My mom is a very patient and loving person. But despite nearly-endless patience, she would occasionally get exasperated with me.
“Come on, cut the dramatics,” she’d say.
But I wasn’t being dramatic. I was being honest. What I expressed was how I really felt. I couldn’t think of any other way to say it. I couldn’t think of any other way to be. It never occurred to me that I was thinking and feeling everything so intensely.
As an adult, my brain often thinks of vivid, colorful, intense phrases to describe my experience of life. Then the internal logic police come swarming in and the self-checking commences.
“Is it really that great/bad?” the self-police chief asks.
On the surface, no, it isn’t. Someone else might not think it’s a big deal. Someone else might not be as fired up about it. But they’re not me, and I’m not them. I do sometimes feel what I’m feeling to the extreme.

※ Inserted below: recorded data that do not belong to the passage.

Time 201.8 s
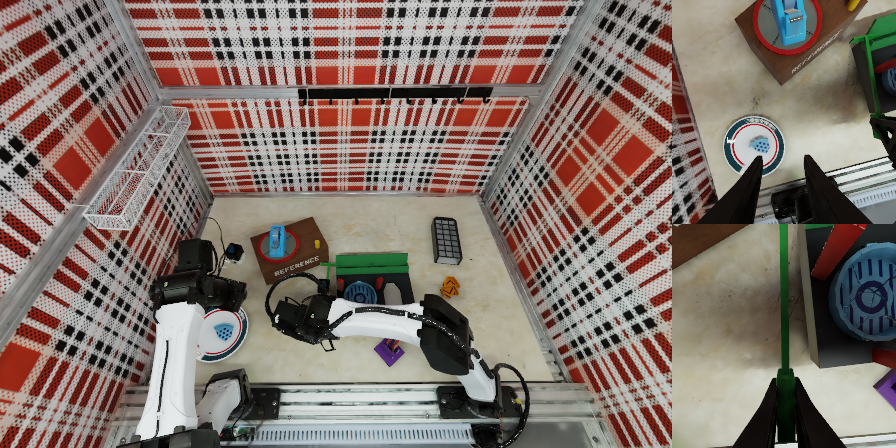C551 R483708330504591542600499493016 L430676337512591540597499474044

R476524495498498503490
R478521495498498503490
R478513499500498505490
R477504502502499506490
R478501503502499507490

I may not prefer to be living on the edge, but it does add a dimension of depth and fullness.
I’ve come to the realization that I’m probably just living my experience in the rawest form, probably because I don’t know how else to live it. Is there a correct way of experiencing? Is there a right way to feel?

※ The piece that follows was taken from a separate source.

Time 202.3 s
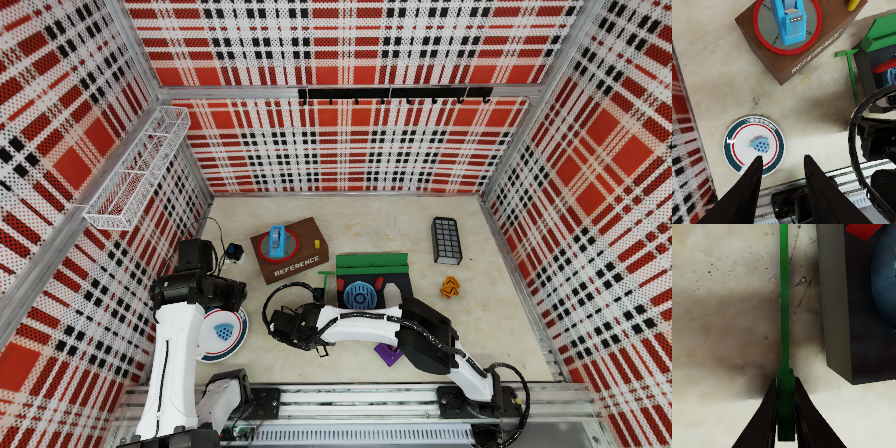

I’m pretty sure that it’s not I who was being over-dramatic. Perhaps it was my family who was being under-dramatic. Maybe I didn’t feel too much; could it be that maybe they felt too little?
I can never remember the specifics of these interactions. Therefore, I can’t provide any useful context. It’s my word against theirs. And being a part of the equation, I’m obviously biased.
But does that mean I can’t be trusted? I’m not sure, but I don’t think so. My experiences are what they are.
It’s all about perspective, and each of us has our own.
It stands, then, that my family did not understand my perspective any more than I understood theirs. It’s this mutual lack of understanding that gives each person the right to their own perspective and their own feelings, for no one perspective or feeling is The Right One.
And from my perspective, I often felt emotionally like an oasis in a desert. That is to say that from where I sat, my family could sometimes appear devoid of emotion, dry and barren, while I tended to feel more deeply, more intensely.
Maybe those emotions ran too deep. Or maybe theirs didn’t run deep enough. Who’s to say? Just because someone might be a member of a minority, does that make them wrong? We live in a “majority rules” world, but is that the correct approach? Sure, the majority are satisfied, but what about the minority? Are we insignificant? Should we be ignored? Do we not count?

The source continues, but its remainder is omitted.